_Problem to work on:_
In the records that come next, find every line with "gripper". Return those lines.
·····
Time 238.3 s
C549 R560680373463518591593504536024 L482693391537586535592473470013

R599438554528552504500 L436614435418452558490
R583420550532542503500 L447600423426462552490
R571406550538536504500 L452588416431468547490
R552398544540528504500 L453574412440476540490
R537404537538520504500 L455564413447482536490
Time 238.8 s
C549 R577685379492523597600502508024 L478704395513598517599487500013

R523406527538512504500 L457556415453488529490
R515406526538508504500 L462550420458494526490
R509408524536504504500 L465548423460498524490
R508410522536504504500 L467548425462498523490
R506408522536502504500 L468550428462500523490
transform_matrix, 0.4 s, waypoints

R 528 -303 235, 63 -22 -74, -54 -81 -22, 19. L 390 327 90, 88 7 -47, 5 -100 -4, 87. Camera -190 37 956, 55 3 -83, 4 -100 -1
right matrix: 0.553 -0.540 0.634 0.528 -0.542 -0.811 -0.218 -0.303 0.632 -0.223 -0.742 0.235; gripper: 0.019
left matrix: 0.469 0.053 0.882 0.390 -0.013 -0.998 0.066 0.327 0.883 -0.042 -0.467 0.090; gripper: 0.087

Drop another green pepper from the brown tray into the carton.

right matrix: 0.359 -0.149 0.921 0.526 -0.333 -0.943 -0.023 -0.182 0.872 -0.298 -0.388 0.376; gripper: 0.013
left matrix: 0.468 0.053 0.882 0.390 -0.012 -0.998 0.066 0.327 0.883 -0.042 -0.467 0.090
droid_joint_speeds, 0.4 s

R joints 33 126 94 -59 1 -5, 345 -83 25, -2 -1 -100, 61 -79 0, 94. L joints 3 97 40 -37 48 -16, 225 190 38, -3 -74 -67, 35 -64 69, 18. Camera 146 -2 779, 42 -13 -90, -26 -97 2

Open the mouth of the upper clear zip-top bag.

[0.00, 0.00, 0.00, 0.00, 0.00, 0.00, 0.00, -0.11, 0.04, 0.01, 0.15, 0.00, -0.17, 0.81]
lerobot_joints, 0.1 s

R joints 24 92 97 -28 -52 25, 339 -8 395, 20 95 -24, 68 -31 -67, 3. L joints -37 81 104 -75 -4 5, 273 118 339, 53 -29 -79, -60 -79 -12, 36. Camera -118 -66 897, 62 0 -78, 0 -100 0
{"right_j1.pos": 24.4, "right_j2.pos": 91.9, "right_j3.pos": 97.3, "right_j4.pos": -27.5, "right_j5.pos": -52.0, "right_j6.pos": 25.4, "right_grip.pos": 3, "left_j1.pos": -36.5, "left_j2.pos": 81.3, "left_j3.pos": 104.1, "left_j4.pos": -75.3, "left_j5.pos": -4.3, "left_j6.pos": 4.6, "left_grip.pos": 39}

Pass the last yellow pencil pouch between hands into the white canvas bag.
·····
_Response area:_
right matrix: 0.553 -0.540 0.634 0.528 -0.542 -0.811 -0.218 -0.303 0.632 -0.223 -0.742 0.235; gripper: 0.019
left matrix: 0.469 0.053 0.882 0.390 -0.013 -0.998 0.066 0.327 0.883 -0.042 -0.467 0.090; gripper: 0.087
right matrix: 0.359 -0.149 0.921 0.526 -0.333 -0.943 -0.023 -0.182 0.872 -0.298 -0.388 0.376; gripper: 0.013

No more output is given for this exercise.